且构网

分享程序员开发的那些事...
且构网 - 分享程序员编程开发的那些事

OpenCL在线编译:从cl :: program或cl :: kernel获取程序集

更新时间:2023-11-18 23:18:04

对于Intel Graphics,您可以使用clGetKernelInfo(...,CL_KERNEL_BINARY_PROGRAM_INTEL,...)直接获取内核ISA位.要反汇编这些位,您可以获取最新的GEN ISA反汇编器并按照此处.具体来说,请参见Building an Intel GPU ISA Disassembler上的部分.我已经有一段时间没有使用它了,但是Intel OpenCL SDK曾经做得更好(不是GUI用户).而是一篇有关如何使用的好文章检查组装的工具.

For Intel Graphics you can use clGetKernelInfo(...,CL_KERNEL_BINARY_PROGRAM_INTEL,...) to directly get the kernel ISA bits. To disassemble those bits, you can get the latest GEN ISA disassembler and build it as described here. Specifically, see the section on Building an Intel GPU ISA Disassembler.

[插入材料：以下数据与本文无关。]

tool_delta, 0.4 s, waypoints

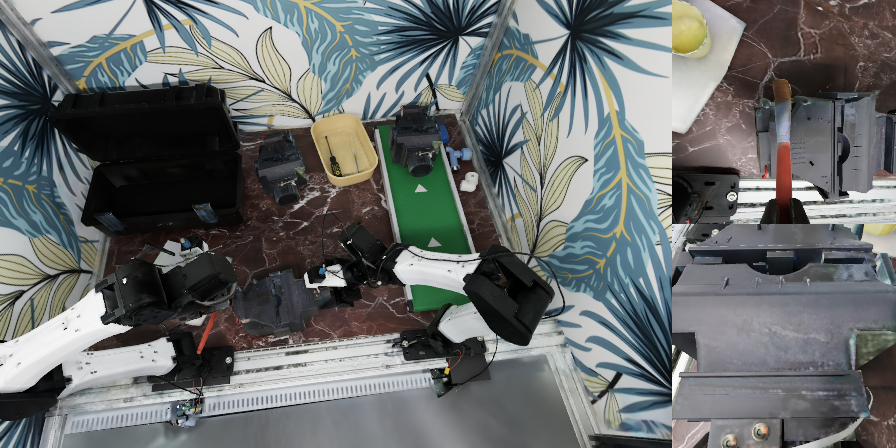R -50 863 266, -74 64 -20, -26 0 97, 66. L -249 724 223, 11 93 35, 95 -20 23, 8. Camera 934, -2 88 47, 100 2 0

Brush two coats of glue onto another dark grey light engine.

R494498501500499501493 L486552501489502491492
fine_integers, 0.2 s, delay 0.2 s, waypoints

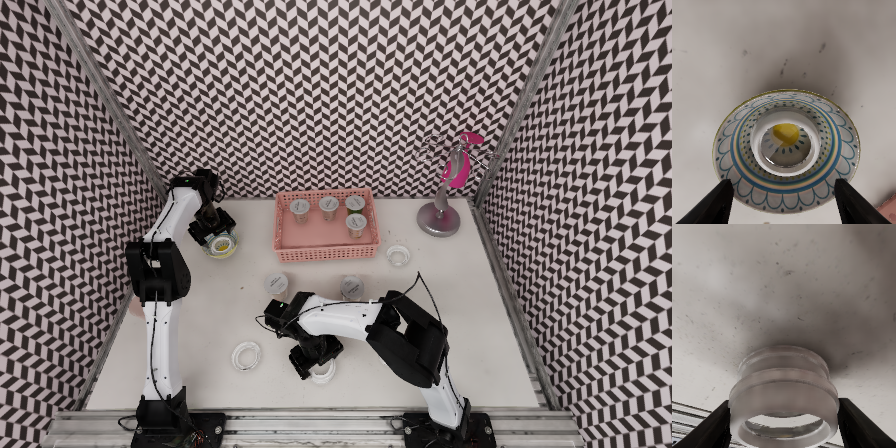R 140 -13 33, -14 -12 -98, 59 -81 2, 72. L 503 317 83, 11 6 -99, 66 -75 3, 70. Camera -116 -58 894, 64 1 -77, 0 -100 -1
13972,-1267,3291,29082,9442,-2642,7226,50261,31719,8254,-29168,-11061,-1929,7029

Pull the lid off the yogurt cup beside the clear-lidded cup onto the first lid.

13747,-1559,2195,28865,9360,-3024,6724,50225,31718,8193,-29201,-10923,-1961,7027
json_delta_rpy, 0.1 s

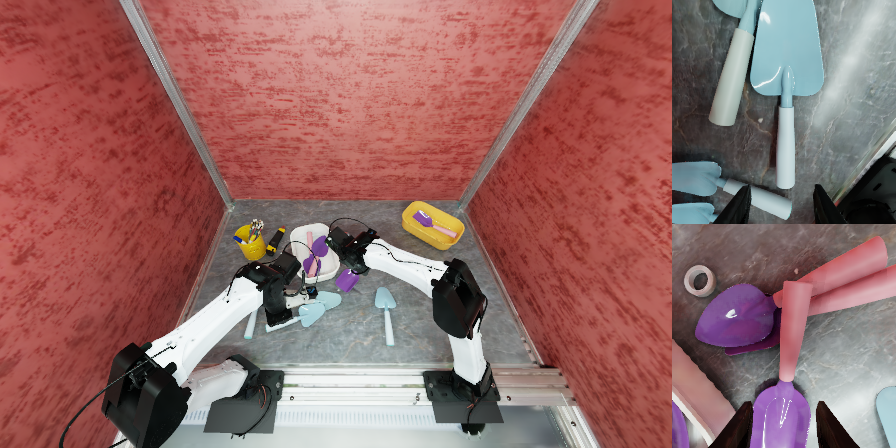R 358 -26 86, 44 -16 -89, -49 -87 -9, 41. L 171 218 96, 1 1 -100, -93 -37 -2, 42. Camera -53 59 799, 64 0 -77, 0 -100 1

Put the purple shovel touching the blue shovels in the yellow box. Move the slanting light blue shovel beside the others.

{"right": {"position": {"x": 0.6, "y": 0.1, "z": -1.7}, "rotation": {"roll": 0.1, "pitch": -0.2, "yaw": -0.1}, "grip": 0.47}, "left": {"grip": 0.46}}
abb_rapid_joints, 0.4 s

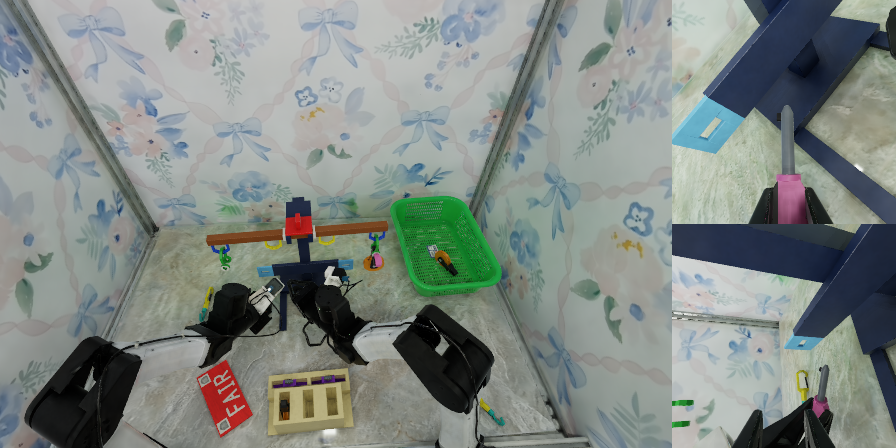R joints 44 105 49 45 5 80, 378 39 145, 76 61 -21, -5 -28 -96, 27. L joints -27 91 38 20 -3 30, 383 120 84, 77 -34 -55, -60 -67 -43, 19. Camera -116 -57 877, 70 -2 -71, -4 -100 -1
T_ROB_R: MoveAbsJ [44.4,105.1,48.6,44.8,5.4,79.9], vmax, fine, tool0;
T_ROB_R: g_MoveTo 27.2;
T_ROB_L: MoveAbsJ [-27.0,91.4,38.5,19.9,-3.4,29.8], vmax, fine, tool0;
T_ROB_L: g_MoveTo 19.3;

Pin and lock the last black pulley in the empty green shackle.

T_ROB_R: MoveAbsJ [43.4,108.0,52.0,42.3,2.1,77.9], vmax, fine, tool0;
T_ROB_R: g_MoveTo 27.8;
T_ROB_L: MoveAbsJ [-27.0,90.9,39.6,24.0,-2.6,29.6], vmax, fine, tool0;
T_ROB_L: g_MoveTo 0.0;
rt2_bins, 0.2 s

I haven't used it in a while, but The Intel OpenCL SDK used to do a better job (not a GUI person). And this is a good article on how to use that tool to scrutinize the assembly.

对于NVidia,由clGetProgramInfo(...CL_PROGRAM_BINARIES...)返回的二进制"实际上返回ptx.这可能就足够了,但是如果您要执行确切的着色器程序集,则可以将ptx实际输入到ptxas中,然后使用--dump-sass选项反汇编cuobjdump以获得最低级别的程序集.请注意,我们只能猜测NVidia驱动程序使用的是与ptxas相同的算法,但似乎合乎逻辑.

For NVidia, the "binary" returned by clGetProgramInfo(...CL_PROGRAM_BINARIES...) actually returns ptx. This might be enough, but if you want the exact shader assembly executed, then you can actually feed the ptx into ptxas and then disassemble cuobjdump with the --dump-sass option to get the lowest level assembly. Note, we're reduced to guessing that the NVidia driver is using the same algorithm as ptxas, but it seems logical.

AMD可能具有类似的工具,但我对它们不那么了解.

AMD likely has similar tools, but I am less versed on them.